Nós queríamos experimentar sons novos e, a esse nível, o Kasper desempenhou um papel essencial; termos alguém a tocar teclas permitiu-nos explorar outros tipos de melodias e harmonias a nível das guitarras. A partir daí, a nossa atitude face à música mudou. E deixámos de ter medo de experimentar fosse o que fosse.
Até fizeram uma curiosa versão da «Light My Fire», dos The Doors.
Que não vamos tocar em Vagos! [risos] Seria divertido, mas não. A cover tem uma história engraçada. Não tínhamos planos para gravá-la quando fomos para estúdio, mas os tipos da Relapse ligaram-nos a perguntar se queríamos participar num disco de homenagem aos The Doors e nós aceitámos.
Foi uma questão de ensaiarmos e gravarmos o tema, mas não pensámos muito nisso. Eventualmente o “tributo” nunca foi editado, acho que houve problemas com autorizações… E percebo porquê, basta imaginar algumas bandas que eles tinham no catálogo na altura, como os Brutal Truth, a fazer versões dos The Doors. Pura e simplesmente, não fazia sentido.
Como olhas para o álbum duas décadas depois? Sentes que ainda faz sentido e, ainda mais importante, que envelheceu bem durante os últimos vinte anos?
A produção remete-nos imediatamente para a década de 90, o que é, simultaneamente, bom e mau. Por um lado é óbvio que soa um bocado datada, mas por outro é isso mesmo que torna o disco muito especial – é, de certa forma, um reflexo fiel da época em que foi captado.
Os álbuns gravados naquela altura têm todos um som bastante específico e, se alguém puser um tema a tocar num bar ou num sítio do género, percebe-se logo que foi gravado nos anos 90. Apesar disso, para nós continua a ser um lançamento muito importante…

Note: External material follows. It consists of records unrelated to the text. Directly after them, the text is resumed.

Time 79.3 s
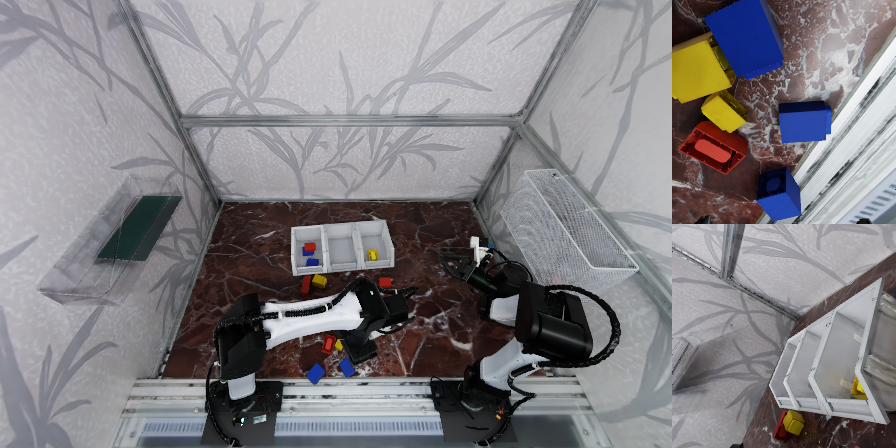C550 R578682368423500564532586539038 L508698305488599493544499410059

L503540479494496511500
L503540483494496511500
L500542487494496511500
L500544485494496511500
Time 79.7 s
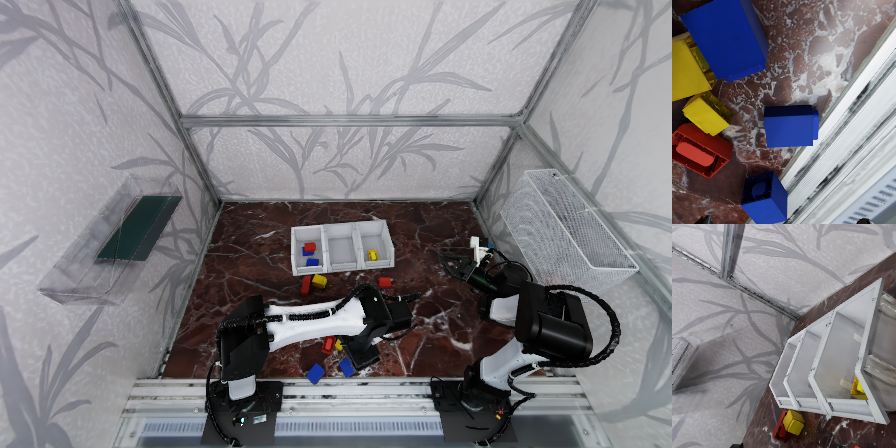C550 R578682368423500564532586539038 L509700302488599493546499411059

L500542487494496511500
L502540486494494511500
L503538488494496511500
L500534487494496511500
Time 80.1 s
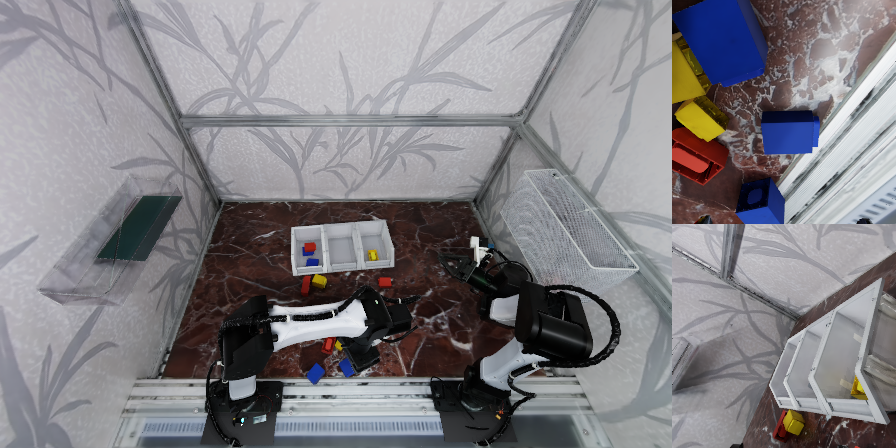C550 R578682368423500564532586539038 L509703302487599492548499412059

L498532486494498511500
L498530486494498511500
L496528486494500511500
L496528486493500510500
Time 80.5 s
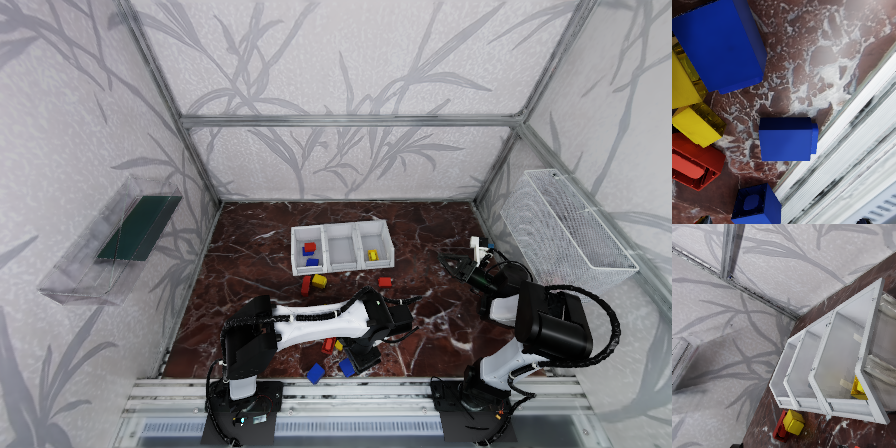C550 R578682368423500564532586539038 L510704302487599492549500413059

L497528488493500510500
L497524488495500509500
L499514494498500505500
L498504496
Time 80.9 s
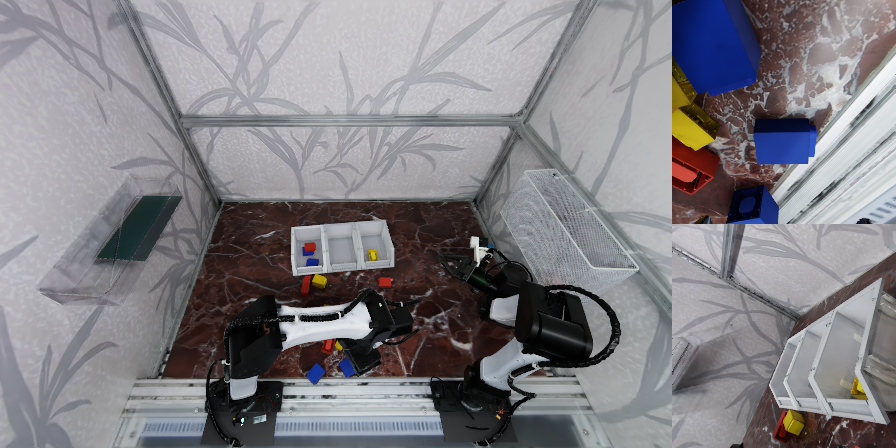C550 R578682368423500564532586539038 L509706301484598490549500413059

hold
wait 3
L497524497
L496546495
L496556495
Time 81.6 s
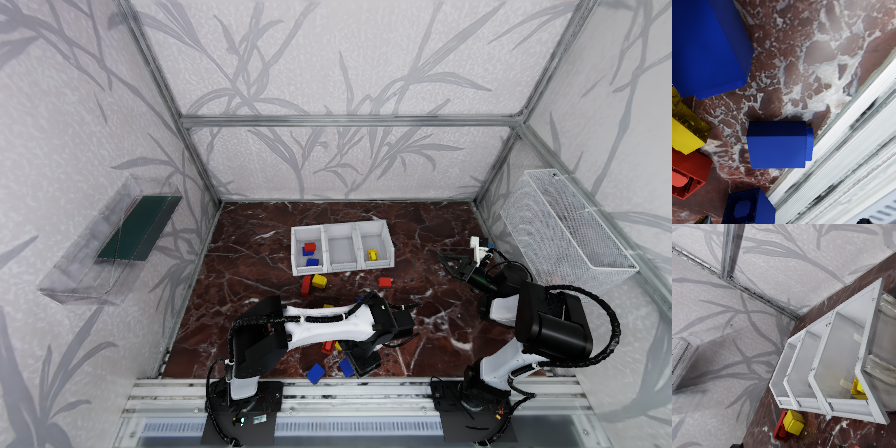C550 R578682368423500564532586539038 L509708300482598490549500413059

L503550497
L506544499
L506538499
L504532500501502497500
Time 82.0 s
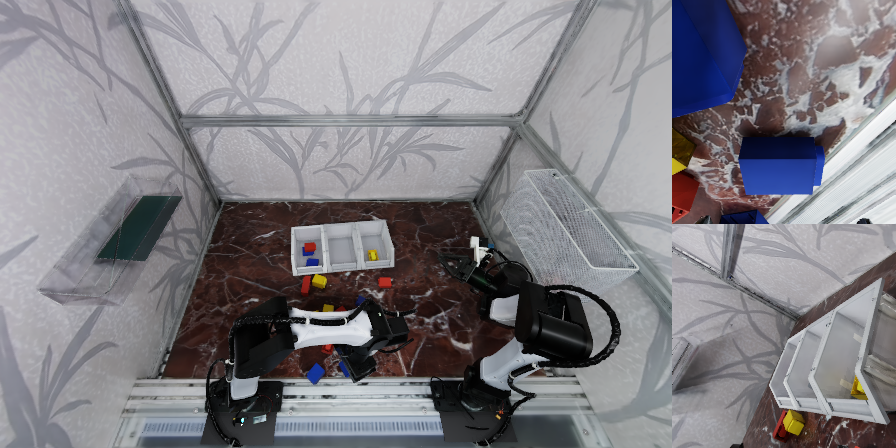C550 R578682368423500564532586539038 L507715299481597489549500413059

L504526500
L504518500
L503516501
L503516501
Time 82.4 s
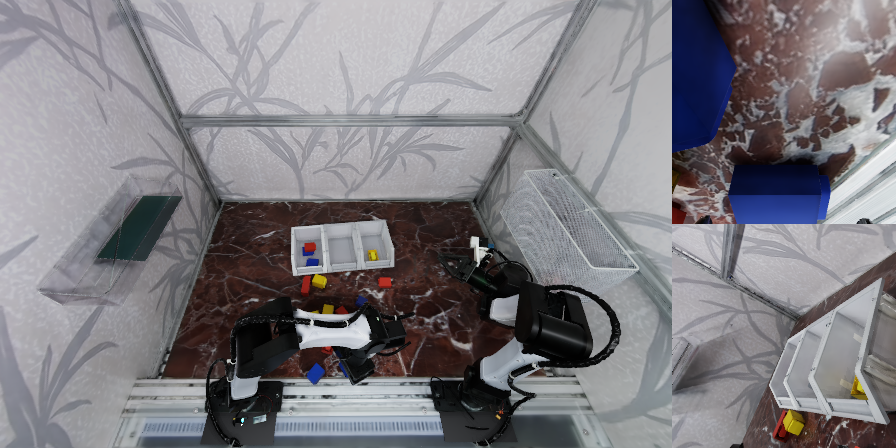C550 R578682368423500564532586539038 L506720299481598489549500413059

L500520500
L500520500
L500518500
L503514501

Foi no «Tales From The Thousand Lakes» que deixámos de ser apenas mais uma banda de death metal e começámos a explorar um som mais arrojado. Foi, sem dúvida, o álbum que nos fez ver que era possível termos um futuro a fazer música e que mais nos abriu portas. Vendemos imensas cópias e isso permitiu-nos começarmos a fazer digressões mais frequentes e tocar pelo mundo fora. Ainda hoje, continua a ser o álbum mais importante da carreira dos Amorphis.

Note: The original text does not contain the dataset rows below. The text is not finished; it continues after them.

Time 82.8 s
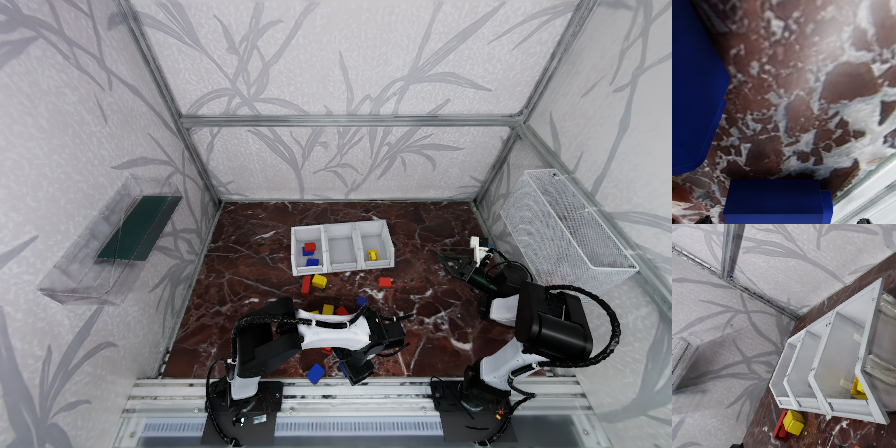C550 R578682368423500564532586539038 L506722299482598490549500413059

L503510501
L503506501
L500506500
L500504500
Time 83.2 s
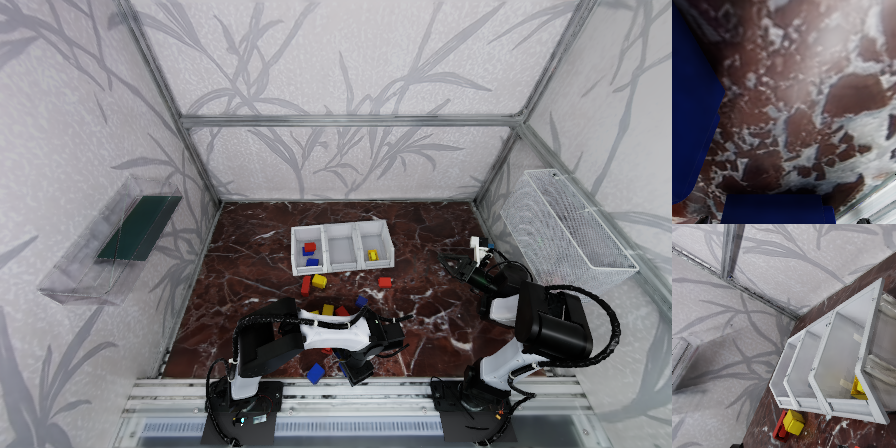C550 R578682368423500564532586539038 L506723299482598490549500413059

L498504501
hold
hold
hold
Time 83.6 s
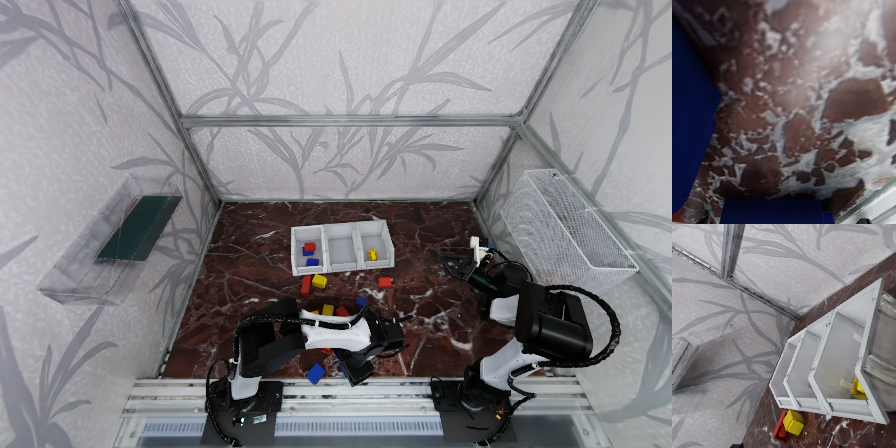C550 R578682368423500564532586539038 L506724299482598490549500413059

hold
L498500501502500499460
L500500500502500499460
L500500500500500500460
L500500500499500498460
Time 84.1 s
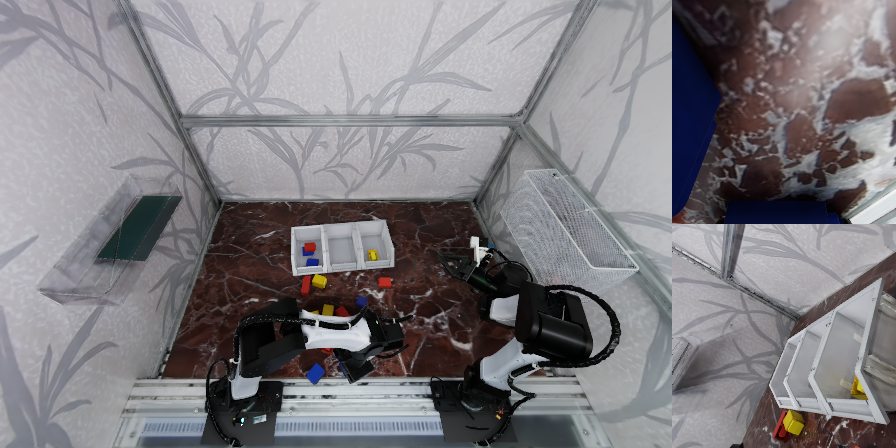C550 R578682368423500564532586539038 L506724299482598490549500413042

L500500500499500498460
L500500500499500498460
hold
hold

O vosso concerto na Incrível Almadense durante a digressão de promoção ao «Tales From The Thousand Lakes», por exemplo, é lendário por todas as razões erradas.

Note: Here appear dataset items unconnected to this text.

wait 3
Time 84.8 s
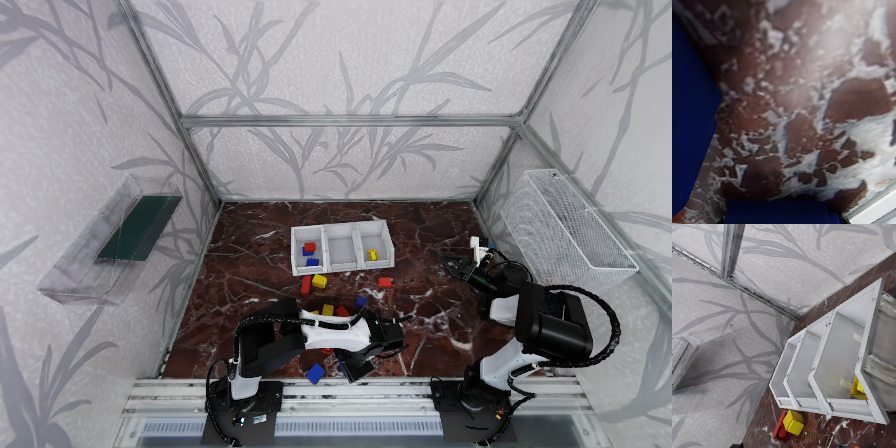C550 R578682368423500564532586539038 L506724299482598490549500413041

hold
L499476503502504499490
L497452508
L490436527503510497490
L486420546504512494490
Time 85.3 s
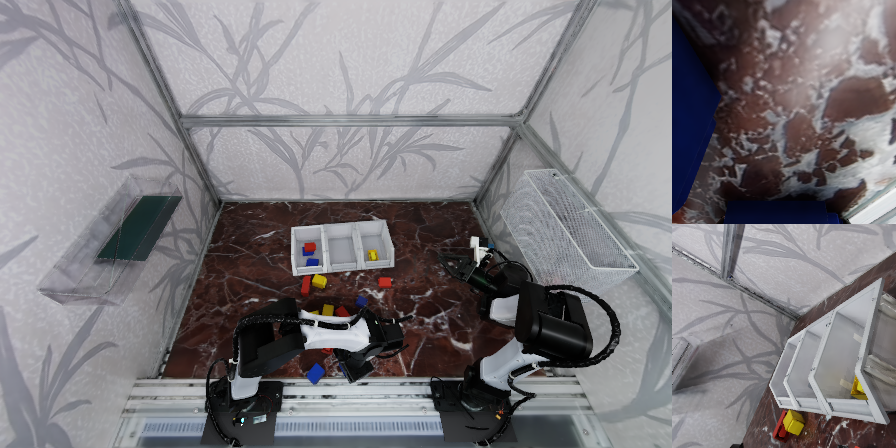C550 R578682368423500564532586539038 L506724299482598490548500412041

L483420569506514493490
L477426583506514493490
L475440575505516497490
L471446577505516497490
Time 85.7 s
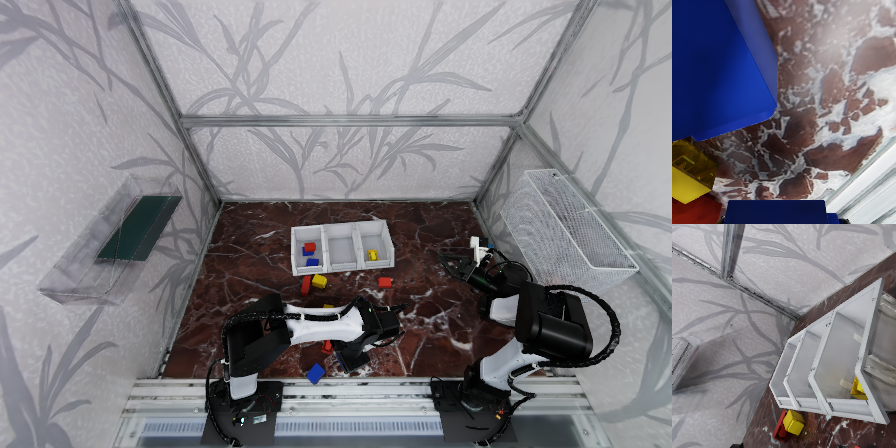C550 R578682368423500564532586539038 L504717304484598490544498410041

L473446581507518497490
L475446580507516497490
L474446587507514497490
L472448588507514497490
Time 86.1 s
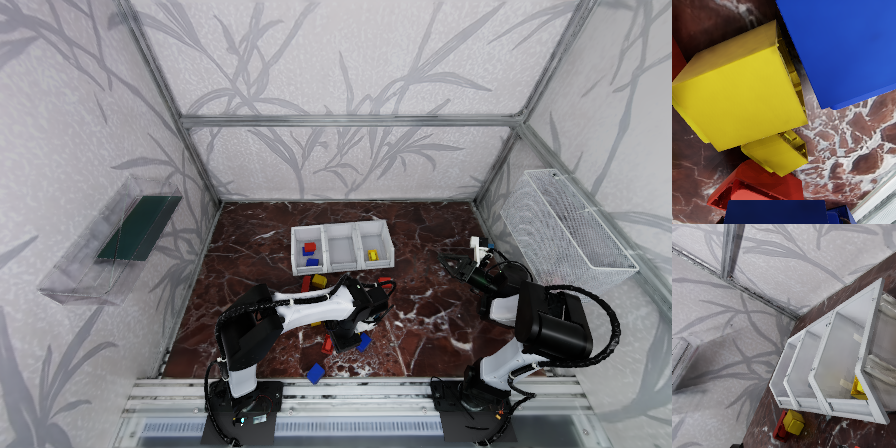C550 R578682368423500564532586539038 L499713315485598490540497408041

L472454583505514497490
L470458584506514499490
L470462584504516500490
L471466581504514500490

Não precisas de me recordar, a sério. [risos] Muito provavelmente, se tivéssemos continuado a ser a banda que éramos naquela altura, não estaríamos a ter esta conversa agora.
O que se passou, de facto? Ainda te lembras?
O que se passou foi que, muito por culpa do promotor, já estávamos totalmente embriagados quando o concerto começou. Levaram-nos a jantar, havia álcool e, como bons miúdos que éramos, bebemos tudo o que nos puseram à frente.
É sabido que os finlandeses gostam de beber e não somos uma excepção a essa regra, mas na altura ainda não tínhamos noção de que tínhamos de nos controlar antes de tocar – estávamos todos na casa dos 20 anos e éramos inexperientes. Para agravar, tínhamos começado a fazer digressões há pouco tempo e ainda estávamos totalmente maravilhados com as possibilidades etílicas da vida na estrada. [risos] Subimos ao palco e foi uma vergonha…
Lembro-me que o teclista da altura, o Kasper Mårtenson, saiu do palco a meio da actuação e estava tão bêbado que desmaiou nos bastidores. Até aí, tinha passado o tempo todo a gritar para o nosso baterista – “C’mon man, let me play drums! LET ME PLAY DRUMS!!!”. [risos] Foi muito mau… Embaraçoso.
Este texto foi publicado originalmente na LOUD! #173, de Agosto de 2015.